The Metabolic Antioxidants: Vitamin E and Lipoic Acid
Lester Packer
Department of Molecular and Cellular Biology
University of California, Berkeley, CA 94720-3200
Vitamin E an lipoic acid (LA) can be considered metabolic antioxidants
for a number of reasons:
- Lipoamide in the E2 enzyme of mitochondria is an essential cofactor
in oxidative metabolism.
- Both substances are linked via recycling pathways to NADH and NADPH,
allowing redox and antioxidant functions.
- Both affect oxidant-induced transcription and signal transduction.
- Vitamin E and LA inhibit activation of NF-kB by TNF-alpha and
H2O2 in Jurkat and Wurzburg T-lymphocytes respectively.
Vitamin E and lipoate form an antioxidant network, rendering
dihydrolipoate highly effective in a number of conditions of oxidative
stress, e.g.,
- Lipoate completely protects vitamin E-deficient animals from symptoms
of E-deficiency.
- 100% of GSH-depleted newborn rats (buthione suloximine-trated)

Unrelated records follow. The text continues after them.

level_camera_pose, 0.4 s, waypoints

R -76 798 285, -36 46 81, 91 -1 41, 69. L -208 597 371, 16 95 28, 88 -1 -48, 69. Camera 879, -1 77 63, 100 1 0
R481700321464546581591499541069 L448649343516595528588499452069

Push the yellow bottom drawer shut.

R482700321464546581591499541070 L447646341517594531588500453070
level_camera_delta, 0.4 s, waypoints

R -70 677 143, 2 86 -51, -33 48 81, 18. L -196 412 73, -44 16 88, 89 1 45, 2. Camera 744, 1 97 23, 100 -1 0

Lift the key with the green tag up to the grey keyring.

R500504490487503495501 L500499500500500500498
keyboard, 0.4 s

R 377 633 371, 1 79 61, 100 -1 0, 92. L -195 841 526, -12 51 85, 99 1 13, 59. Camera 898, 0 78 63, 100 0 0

develop cataracts. Lipoate protected against loss of GSH,
vitamin C and vitamin E: in BSO-trated rat lenses glutathione,
vitamin E and ascorbate decreased but in BSO+LA rats they were about
90% of normal.
- In vitro diabetic cataractogenesis: Isolated rat lenses were
incubated in 55mM glucose medium +/- LA (R,S, or racemic form)).

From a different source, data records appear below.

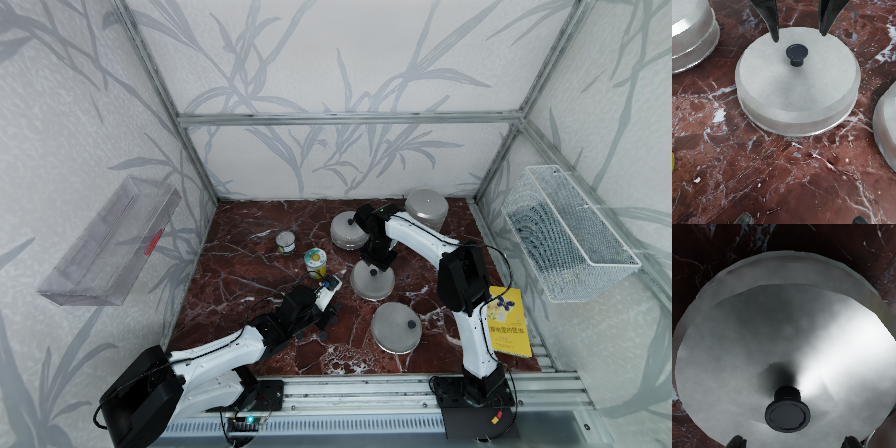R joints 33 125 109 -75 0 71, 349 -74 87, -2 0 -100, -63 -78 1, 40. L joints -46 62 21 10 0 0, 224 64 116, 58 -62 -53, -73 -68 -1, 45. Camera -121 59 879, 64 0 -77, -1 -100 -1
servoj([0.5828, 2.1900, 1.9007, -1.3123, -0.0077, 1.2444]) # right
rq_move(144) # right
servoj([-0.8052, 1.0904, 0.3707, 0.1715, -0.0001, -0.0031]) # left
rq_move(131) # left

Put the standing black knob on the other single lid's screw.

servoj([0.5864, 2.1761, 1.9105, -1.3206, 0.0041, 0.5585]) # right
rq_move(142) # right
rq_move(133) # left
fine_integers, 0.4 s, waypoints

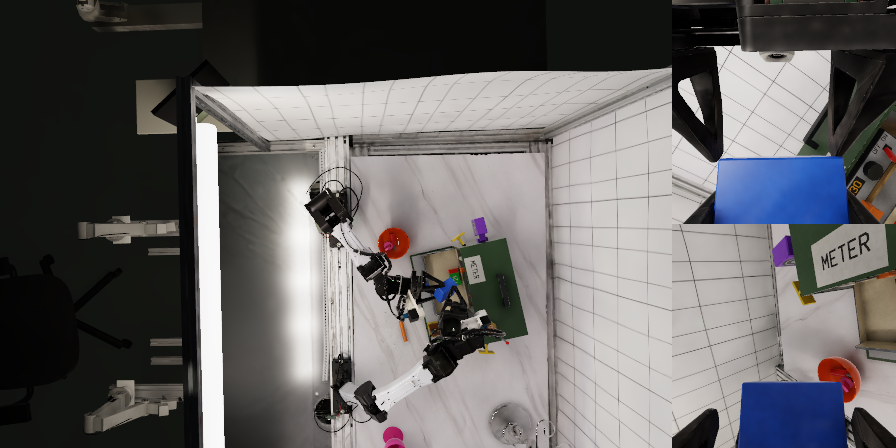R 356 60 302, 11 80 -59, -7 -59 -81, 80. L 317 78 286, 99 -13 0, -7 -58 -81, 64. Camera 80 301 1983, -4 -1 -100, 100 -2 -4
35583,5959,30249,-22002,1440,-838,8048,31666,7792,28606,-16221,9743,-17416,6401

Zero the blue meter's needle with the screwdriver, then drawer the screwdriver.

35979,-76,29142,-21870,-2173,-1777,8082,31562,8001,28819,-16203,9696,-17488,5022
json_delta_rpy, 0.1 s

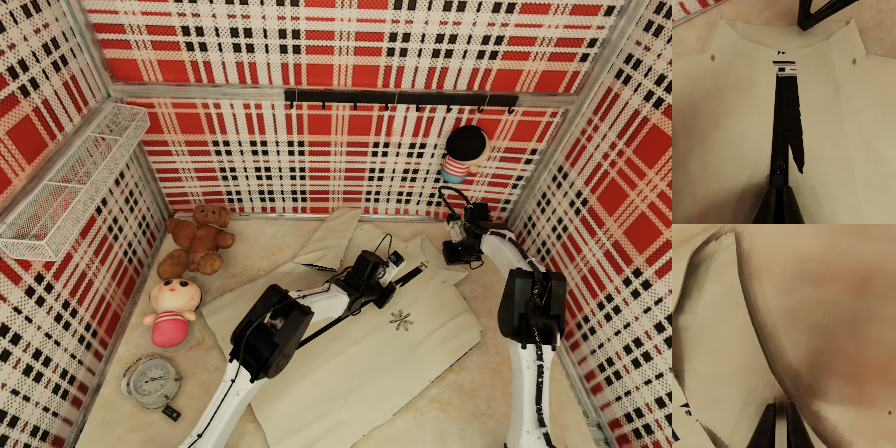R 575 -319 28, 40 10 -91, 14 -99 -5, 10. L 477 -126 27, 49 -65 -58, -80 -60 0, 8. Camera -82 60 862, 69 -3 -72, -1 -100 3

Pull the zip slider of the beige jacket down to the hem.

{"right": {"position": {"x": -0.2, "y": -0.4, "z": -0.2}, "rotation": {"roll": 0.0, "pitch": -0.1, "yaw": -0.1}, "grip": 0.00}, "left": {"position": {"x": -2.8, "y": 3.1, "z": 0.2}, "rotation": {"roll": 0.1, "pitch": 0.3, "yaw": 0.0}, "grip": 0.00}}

Lenses in control medium remained clear and had no LDH leakage;
those in glucose medium developed opacities and LDH leakage in
48 hours, and lenses incubated with glucose + LA exhibited
stereospecific protection: R-LA completely protected from
opacity, but the S form did not protect.
- In rats subjected to reperfusion following ischemia induced by bilateral
carotid artery occlusion, pretretment with LA (25 mg/kg intravenous)

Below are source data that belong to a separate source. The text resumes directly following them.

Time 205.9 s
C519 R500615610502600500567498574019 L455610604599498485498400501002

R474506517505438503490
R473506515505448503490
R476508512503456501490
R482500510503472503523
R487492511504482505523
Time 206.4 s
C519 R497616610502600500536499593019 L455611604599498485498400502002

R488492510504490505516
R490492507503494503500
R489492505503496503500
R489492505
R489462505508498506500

decreased mortality from 78% to 26%, almost completely abolished
ischemia/reperfusion-induced losses of glutathione in the cortex,
striatum and hippocampus, and reduced the average rise in TBARS
in these brain regions from 225% to 60%. These are among the
strongest therapeutic antioxidant effects yet observed in the protection
against cerebral ischemia-reperfusion injury.